We anticipate the following results from our proposed experiments:

• Fluorescence Spectroscopy: We expect to observe a measurable change in fluorescence intensity or anisotropy upon titration of the labeled protein with its unlabeled partner, allowing us to determine the binding affinity (Kd) between specific talin and vinculin domains. FRET experiments are expected to reveal changes in the distance between labeled sites upon complex formation, indicating conformational rearrangements within the proteins or at the interface.

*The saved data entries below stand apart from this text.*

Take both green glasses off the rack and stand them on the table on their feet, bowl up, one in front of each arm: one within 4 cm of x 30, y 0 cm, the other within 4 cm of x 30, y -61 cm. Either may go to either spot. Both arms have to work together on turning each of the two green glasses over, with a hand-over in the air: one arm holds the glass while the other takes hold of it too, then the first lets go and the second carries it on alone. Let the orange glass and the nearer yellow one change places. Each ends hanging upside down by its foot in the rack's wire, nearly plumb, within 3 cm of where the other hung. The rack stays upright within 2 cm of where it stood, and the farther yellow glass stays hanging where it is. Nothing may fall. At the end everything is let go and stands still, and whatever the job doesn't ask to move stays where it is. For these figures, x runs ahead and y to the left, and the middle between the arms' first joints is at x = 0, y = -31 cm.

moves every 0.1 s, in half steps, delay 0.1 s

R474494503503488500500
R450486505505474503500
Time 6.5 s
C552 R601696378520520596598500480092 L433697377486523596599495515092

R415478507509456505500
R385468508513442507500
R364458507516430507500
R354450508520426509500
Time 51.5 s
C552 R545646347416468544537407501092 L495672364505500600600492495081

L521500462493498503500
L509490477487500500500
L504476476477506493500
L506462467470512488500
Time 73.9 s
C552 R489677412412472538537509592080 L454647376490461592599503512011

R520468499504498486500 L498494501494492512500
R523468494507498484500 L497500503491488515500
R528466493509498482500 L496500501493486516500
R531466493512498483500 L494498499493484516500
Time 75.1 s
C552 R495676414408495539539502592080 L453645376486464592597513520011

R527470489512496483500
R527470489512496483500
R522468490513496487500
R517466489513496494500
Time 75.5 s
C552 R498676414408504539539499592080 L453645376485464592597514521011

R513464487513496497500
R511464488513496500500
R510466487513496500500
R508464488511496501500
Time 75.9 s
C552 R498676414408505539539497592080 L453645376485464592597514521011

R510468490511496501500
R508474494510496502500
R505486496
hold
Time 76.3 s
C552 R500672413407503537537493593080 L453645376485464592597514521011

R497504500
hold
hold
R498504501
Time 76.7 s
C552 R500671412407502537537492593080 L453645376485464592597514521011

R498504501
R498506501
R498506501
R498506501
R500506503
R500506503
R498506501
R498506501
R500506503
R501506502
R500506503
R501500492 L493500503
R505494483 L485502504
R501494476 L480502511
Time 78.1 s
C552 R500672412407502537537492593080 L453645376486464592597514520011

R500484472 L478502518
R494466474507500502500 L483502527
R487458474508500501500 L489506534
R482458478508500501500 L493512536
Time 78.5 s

• Light Scattering: SLS experiments should provide the molecular weight of the individual proteins and the complex, allowing us to determine the stoichiometry of the interaction (e.g., whether talin and vinculin form a 1:1 or other ratio complex). DLS measurements are expected to show an increase in the hydrodynamic radius upon complex formation, reflecting the formation of a larger molecular assembly. The combined SLS and DLS data will provide insights into the overall shape of the complex.
• NMR Spectroscopy: CSP mapping is expected to identify specific amino acid residues on both talin and vinculin that are directly involved in the interaction, pinpointing the binding interface. Intermolecular NOE experiments should provide direct evidence of physical proximity between these residues. If successful, high-resolution NMR structures of the individual domains and potentially the complex will reveal the detailed atomic interactions and the three-dimensional architecture of the binding interface.

Collectively, these expected results will provide a comprehensive understanding of the molecular interactions between talin and vinculin, including their binding affinity, stoichiometry, conformational changes upon binding, and the structural details of their complex. This information will significantly advance our knowledge of the fundamental mechanisms governing cell-matrix adhesion.